Wait—what?? How can this be? I had thought my November would have dragged by much more slowly, after I signed up for NaNoWriMo and sequestered myself to my writing cave for thirty days. Most of those days started early too—pitch-black early before the clocks rolled back on the 7th—and yet the month flew by anyway.

It was pleasant rising with the sun on those mornings. Most of this blog’s “sun photography” has been of the sunset variety like the one on my header, but there is something special about the quality of the sun at dawn. The stillness, the quietude, the fresh hope that gives birth to each new day is perfect inspiration for writing a new chapter in a novel or starting a new chapter in your life.

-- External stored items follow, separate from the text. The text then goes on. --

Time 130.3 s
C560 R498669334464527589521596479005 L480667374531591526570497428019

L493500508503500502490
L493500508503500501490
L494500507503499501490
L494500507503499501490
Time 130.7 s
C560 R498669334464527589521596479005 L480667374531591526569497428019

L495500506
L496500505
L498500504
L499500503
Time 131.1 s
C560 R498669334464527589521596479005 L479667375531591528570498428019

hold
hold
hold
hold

“I write for the same reason I watch the sun rise every morning. Not to express some great truth, but because it makes me feel wildly, gloriously alive.” ~ Marty Rubin

A Photo a Week Challenge: Sunrise

Viv in the Moment: An Ordinary Day

Happy Sunday, peeps and pets!

Vivian K. Perry here, filling in for Jennifer who is up to her eyeballs in paint cans, brushes and rollers this weekend. Besides that, she needed a break from her laptop, as she’s been busy this month outlining a new novel.

Anyhoo, I’m sharing several photos of yours truly today. I want to show you a little bit of what an ordinary day looks like for a fourteen year-old feline like moi. I love to explore around Perry’s Point every day, rain or shine, because I’m an excellent watch-cat. These two photos were taken during a misty morning vole hunt.

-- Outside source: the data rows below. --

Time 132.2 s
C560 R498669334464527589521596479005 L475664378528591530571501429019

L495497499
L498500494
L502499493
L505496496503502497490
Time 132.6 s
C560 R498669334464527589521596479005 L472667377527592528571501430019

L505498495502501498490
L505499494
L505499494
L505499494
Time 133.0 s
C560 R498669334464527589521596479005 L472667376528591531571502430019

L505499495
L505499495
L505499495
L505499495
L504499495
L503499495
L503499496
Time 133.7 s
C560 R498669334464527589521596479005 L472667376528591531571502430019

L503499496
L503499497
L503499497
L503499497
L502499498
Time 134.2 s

I spend a lot of time listening for the tiniest of movements in the grass.
No luck this morning. Not even a measly shrew. I’ll try again later.

I happen to have a fondness for ordinary, drama-free days. No pressure, no worries, and oodles of moments I can spend any way I please.

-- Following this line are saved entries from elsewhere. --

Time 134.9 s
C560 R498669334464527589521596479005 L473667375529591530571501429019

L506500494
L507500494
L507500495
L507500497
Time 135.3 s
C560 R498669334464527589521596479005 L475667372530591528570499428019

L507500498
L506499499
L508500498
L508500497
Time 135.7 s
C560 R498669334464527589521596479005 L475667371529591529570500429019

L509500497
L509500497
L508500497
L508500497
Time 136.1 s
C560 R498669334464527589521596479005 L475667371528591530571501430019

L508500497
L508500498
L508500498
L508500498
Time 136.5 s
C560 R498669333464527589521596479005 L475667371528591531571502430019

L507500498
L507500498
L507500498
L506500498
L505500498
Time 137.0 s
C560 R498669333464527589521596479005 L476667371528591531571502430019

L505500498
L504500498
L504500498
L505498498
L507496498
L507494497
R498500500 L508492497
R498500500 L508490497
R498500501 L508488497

My peeps noticed that I’m doing something new recently. I look for warm spots! Does this mean I’m finding it colder than I used to? Perhaps it goes along with my advancing years. In the photo below, I am in Jennifer’s recently vacated (warm) spot. I’m always stealing it.

May I help you? No, this isn't a guilty look. This is my spot now, so kindly buzz off.

“It has taken awhile, but I certainly do know it now – the most wonderful gift I had, the gift I finally learned to cherish above all else, was the gift of all those perfectly ordinary days.” ~ Katrina Kenison, author of The Gift of an Ordinary Day: A Mother’s Memoir

A little late, but this has been my take on Lens-Artists Photo Challenge 169: The Ordinary

Have a purr-fect week, everyone!
Head bumps and nose kisses, Vivian

A Thankful Heart

Hi, everyone! It’s a wild and windy Thanksgiving weekend with storm surges in my corner of the world, so I thought I’d share a few photos that show weather that is more, shall we say, temperate.

“The unthankful heart
discovers no mercies;
but the thankful heart

will find, in every hour,
some heavenly blessings.”
– Henry Ward Beecher

“I’m grateful for always
this moment, the now,
no matter what form it takes.”
– Eckhart Tolle

Autumn sky

Happy Sunday, all,
and Happy Thanksgiving
to my Canadian friends and followers!